Лопатин с деревенской угловатой галантностью поклонился, протянул руку.
— Очень приятно, Федор. — Он еще раз осмотрел Ладу, словно оценивая, стоило ли Сергею менять на нее Катю. Потом опять повернулся к Сергею, похлопал его по плечу.
— А этого тихохода мы все-таки обставили. Такую ему гулю поднесли, что он шею свихнул, отворачиваясь от нашего павильона. Даже здороваться перестал. — Лопатин засмеялся. Потом взял Сергея под руку. — Зайди, Сергей, посмотри, какую пшеничку мы привезли в снопах. А хряк какой — пятьсот восемнадцать килограммчиков!

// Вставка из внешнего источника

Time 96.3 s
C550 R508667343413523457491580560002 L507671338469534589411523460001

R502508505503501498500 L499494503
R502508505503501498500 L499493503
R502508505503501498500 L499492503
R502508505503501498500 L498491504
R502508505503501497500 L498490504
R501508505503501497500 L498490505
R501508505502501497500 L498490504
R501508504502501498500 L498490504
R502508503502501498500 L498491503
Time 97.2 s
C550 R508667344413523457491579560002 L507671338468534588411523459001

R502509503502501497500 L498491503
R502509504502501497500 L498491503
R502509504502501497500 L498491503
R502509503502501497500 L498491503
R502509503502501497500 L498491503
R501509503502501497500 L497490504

— Зайду обязательно, — пообещал Сергей. — После открытия выставки все павильоны осмотрю.
Лопатин не выпускал его локтя.
— Нет, ты сейчас зайди. Ты посмотри, посмотри на Орлика. Только Буденному на нем ездить. Ты посмотри, какой красавец.
Сергею ничего не оставалось, как пойти в павильон. Лопатин был на диво разговорчив.

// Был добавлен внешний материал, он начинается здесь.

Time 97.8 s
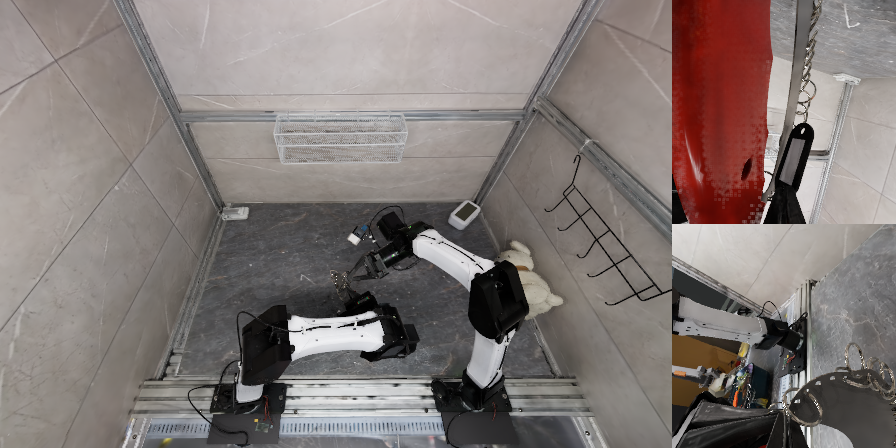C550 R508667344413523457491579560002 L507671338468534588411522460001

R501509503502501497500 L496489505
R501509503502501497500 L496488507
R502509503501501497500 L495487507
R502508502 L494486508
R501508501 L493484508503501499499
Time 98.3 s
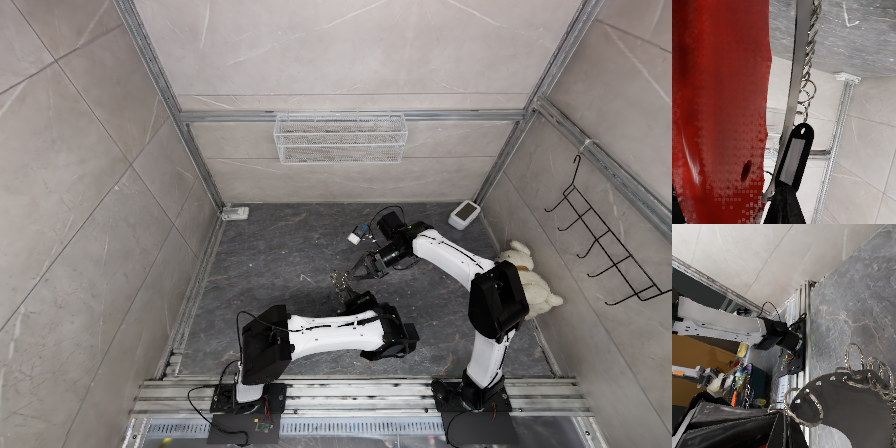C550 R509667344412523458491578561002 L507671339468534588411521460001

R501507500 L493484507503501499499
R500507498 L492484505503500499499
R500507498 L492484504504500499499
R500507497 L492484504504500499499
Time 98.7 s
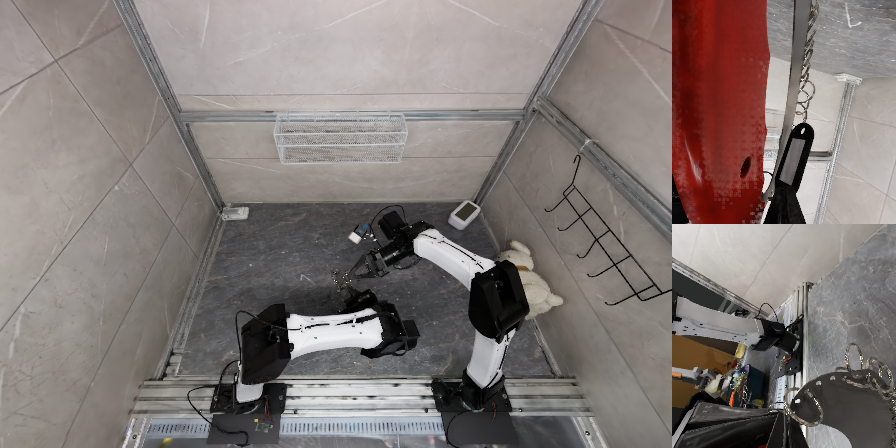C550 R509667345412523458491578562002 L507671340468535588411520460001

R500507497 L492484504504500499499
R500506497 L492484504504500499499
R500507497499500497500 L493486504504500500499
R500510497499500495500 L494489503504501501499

— А Кульгузкин привез шестиногого телка — тоже достижению сделал… породу вывел!..
Сергей обошел весь павильон. Погладил через изгородь брудастого, в завитушках быка-производителя — гора сплошных мускулов — со злыми кровянистыми глазами; зашел в клетку к длинной ушастой свинье с кучей белых, чистеньких поросят с розовыми, как отчеканенными на монетном дворе, пятачками; попробовал силу, ухватившись за ребристые, скрученные в спираль рога заросшего по самые глаза мериноса; покормил морковкой диковинных кроликов. Лопатин шел рядом, улыбался добродушно и гордо. Пояснял:
— Этот кролик называется «венский голубой», этот — «Фла…» «Флама…» Марья! Как этого вон… вон того… Как фамилье его?
— Фландр, Федор Спиридонович.
— Во-во. Иноземный. А это русские горностаевые.
Пушистые зверьки быстро-быстро грызли морковку, зажав ее передними лапами.
— Зачем вы их держите? — с любопытством спросила Лада.
— Так. Для полного ладу в хозяйстве. Пух ихний знаете во сколько дороже овечьей шерсти принимается? Вот разведем целую ферму кролей. И мясо будем сдавать и пух. Бабам на платки хороший пух.
— Ну-ну, давай, — скептически заметил Сергей, — посмотрим, что у тебя получится.